User:Trovatore/Arithmetic and exponentiation in various numerical structures

Many times, usually in the context of discussions about the expression ${\displaystyle 0^{0}}$, I have wanted to express certain ideas that I think are relevant, but it would be too long-winded inline, and also I didn't want to spend the time. So I'm hoping that pointers to this essay may prove useful.

It is often claimed that the natural numbers ${\displaystyle \mathbf {N} }$ form a subset of the integers ${\displaystyle \mathbf {Z} }$, which in turn form a subset of the rational numbers ${\displaystyle \mathbf {Q} }$, which in their turn form a subset of the real numbers ${\displaystyle \mathbf {R} }$, and the reals a subset of the complex numbers ${\displaystyle \mathbf {C} }$.^{[note 1]} In symbols this would be ${\displaystyle \mathbf {N} \subseteq \mathbf {Z} \subseteq \mathbf {Q} \subseteq \mathbf {R} \subseteq \mathbf {C} }$. At the right is a picture used currently in our number article, showing these relationships.

For most purposes this is true.

However, it's worth noting that in any of the most common implementations of mathematics in set theory, it is not literally true.

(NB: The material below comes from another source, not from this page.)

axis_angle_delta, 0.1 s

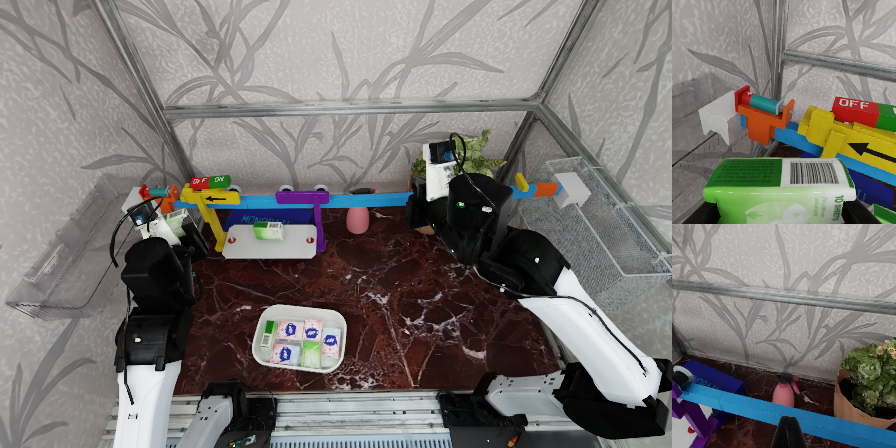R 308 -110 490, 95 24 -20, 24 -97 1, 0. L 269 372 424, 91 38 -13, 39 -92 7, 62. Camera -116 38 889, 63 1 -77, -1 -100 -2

In a typical implementation, the natural numbers^{[note 2]} are identical to the finite ordinal numbers.

Then the integers are represented as ordered pairs of natural numbers, for example ${\displaystyle (n,m)}$, intended to be understood as ${\displaystyle n-m}$, up to the equivalence relation ${\displaystyle (n_{0},m_{0})\sim _{\mathbf {Z} }(n_{1},m_{1})\iff n_{0}+m_{1}=n_{1}+m_{0}}$. (The universe of the structure ${\displaystyle \mathbf {Z} }$ is then the quotient of ${\displaystyle \mathbf {N} \times \mathbf {N} }$ by ${\displaystyle \sim _{\mathbf {Z} }}$.)

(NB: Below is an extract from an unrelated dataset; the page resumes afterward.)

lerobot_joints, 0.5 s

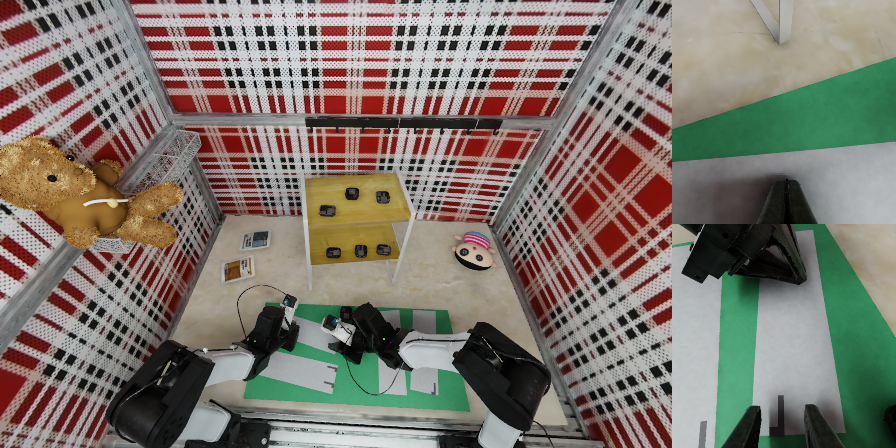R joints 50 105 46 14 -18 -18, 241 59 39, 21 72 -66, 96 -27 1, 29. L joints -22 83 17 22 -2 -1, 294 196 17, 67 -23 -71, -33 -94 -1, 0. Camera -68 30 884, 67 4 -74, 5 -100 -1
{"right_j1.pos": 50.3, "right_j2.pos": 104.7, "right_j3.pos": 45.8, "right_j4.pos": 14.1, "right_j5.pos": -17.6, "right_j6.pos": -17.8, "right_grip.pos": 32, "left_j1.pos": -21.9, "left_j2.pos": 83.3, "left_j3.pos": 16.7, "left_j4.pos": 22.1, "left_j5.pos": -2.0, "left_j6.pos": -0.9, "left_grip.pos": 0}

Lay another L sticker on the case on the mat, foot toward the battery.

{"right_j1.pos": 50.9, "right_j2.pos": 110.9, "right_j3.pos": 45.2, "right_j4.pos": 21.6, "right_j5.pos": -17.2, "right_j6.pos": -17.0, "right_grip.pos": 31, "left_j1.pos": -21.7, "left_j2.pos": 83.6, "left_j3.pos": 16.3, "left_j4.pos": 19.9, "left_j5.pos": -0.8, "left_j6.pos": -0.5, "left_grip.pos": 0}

Note that this already breaks the subset relationship from the first paragraph. For example, the natural number 0 is the finite ordinal number 0, which is literally simply the empty set.^{[note 3]} However, the integer zero is an infinite set, namely ${\displaystyle \{(0,0),(1,1),(2,2),\ldots \}}$, and indeed all integers are infinite sets (for example the integer ${\displaystyle -1}$ is ${\displaystyle \{(0,1),(1,2),(2,3),\ldots \}}$). Therefore the natural number 0 is not an integer, so ${\displaystyle \mathbf {N} \not \subseteq \mathbf {Z} }$.

I don't want to spend a lot of time on this, but it seems worth putting down the construction of the remaining structures:

• Rationals (${\displaystyle \mathbf {Q} }$): A rational number is represented by a pair of integers ${\displaystyle (n,m)}$, with ${\displaystyle m}$ nonzero,^{[note 4]} understood as ${\displaystyle {\frac {n}{m}}}$, up to the equivalence relation ${\displaystyle (n_{0},m_{0})\sim _{\mathbf {Q} }(n_{1},m_{1})\iff n_{0}m_{1}=n_{1}m_{0}}$.
• Reals (${\displaystyle \mathbf {R} }$): A real number is represented by a Cauchy sequence of rational numbers, up to the equivalence relation ${\displaystyle (q_{n}|n\in \mathbf {N} )\sim _{\mathbf {R} }(r_{n}|n\in \mathbf {N} )\iff |q_{n}-r_{n}|\to 0~{\textrm {as}}~n\to \infty }$.
• Complex numbers (${\displaystyle \mathbf {C} }$): A complex number is an ordered pair ${\displaystyle (x,y)}$ of real numbers, understood as ${\displaystyle x+iy}$.

With these choices, taken literally, none of the subset relations hold: ${\displaystyle \mathbf {N} \not \subseteq \mathbf {Z} \not \subseteq \mathbf {Q} \not \subseteq \mathbf {R} \not \subseteq \mathbf {C} }$.